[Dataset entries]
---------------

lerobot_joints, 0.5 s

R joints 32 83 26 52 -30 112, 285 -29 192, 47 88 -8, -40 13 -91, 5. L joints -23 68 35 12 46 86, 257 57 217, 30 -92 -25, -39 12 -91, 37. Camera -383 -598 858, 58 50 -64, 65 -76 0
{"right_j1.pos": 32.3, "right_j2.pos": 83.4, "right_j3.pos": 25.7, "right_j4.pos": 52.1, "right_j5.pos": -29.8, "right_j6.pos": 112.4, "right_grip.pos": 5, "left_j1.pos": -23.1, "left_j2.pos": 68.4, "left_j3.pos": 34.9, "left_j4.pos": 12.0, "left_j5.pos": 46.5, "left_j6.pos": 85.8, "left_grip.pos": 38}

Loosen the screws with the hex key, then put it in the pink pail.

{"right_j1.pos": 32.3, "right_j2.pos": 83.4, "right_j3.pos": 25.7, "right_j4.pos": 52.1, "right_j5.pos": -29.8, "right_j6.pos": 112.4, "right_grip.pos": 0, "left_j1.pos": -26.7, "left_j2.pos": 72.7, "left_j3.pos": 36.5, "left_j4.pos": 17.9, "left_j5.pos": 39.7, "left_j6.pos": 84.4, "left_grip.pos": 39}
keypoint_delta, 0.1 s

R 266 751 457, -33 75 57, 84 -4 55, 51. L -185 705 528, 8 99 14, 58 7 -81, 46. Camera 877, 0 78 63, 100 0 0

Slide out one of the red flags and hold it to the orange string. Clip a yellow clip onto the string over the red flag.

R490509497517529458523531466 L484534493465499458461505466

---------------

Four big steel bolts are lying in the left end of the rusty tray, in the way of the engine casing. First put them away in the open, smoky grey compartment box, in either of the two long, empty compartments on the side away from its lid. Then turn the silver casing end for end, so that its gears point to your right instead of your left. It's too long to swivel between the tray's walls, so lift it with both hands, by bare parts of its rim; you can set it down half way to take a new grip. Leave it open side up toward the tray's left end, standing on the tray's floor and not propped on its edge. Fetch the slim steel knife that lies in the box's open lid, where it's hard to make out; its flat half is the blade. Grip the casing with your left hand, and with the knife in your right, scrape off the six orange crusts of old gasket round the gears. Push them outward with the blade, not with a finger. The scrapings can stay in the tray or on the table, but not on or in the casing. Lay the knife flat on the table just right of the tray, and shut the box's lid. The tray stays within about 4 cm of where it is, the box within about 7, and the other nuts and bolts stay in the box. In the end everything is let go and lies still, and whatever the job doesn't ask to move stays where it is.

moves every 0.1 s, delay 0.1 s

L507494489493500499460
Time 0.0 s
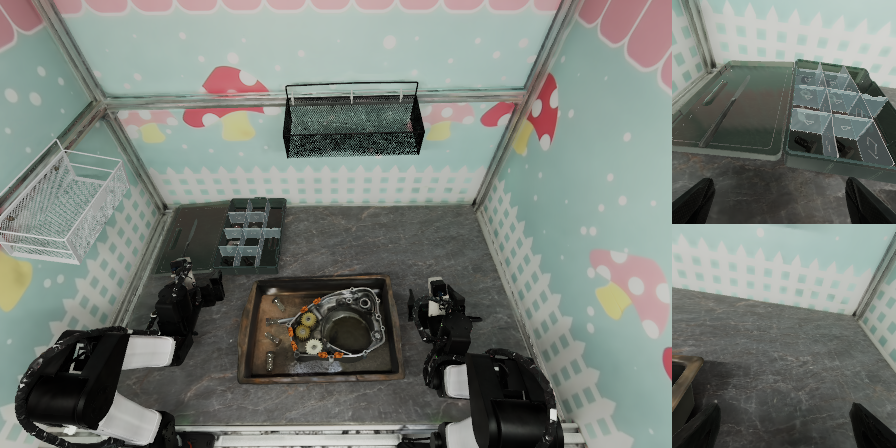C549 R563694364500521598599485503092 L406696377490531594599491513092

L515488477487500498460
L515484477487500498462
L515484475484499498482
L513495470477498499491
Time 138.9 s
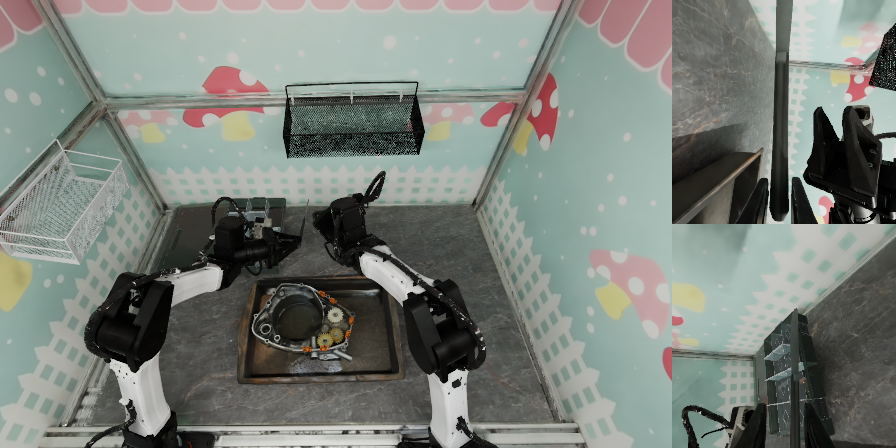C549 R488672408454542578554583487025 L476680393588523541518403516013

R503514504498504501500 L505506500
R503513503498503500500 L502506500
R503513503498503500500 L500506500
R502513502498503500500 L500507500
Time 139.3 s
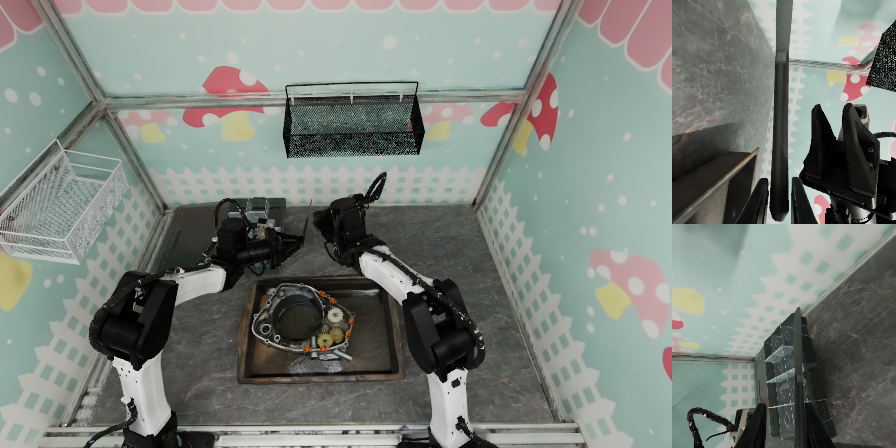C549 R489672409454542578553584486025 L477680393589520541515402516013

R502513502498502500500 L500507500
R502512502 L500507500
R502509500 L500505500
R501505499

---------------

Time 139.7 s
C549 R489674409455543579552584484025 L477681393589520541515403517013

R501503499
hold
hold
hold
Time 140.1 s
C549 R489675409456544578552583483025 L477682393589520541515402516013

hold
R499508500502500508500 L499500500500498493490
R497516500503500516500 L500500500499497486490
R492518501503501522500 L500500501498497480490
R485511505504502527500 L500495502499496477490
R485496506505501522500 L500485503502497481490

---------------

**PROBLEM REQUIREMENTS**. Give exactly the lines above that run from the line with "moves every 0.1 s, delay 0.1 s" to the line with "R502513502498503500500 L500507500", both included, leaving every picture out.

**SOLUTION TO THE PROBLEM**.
moves every 0.1 s, delay 0.1 s

L507494489493500499460
Time 0.0 s
C549 R563694364500521598599485503092 L406696377490531594599491513092

L515488477487500498460
L515484477487500498462
L515484475484499498482
L513495470477498499491
Time 138.9 s
C549 R488672408454542578554583487025 L476680393588523541518403516013

R503514504498504501500 L505506500
R503513503498503500500 L502506500
R503513503498503500500 L500506500
R502513502498503500500 L500507500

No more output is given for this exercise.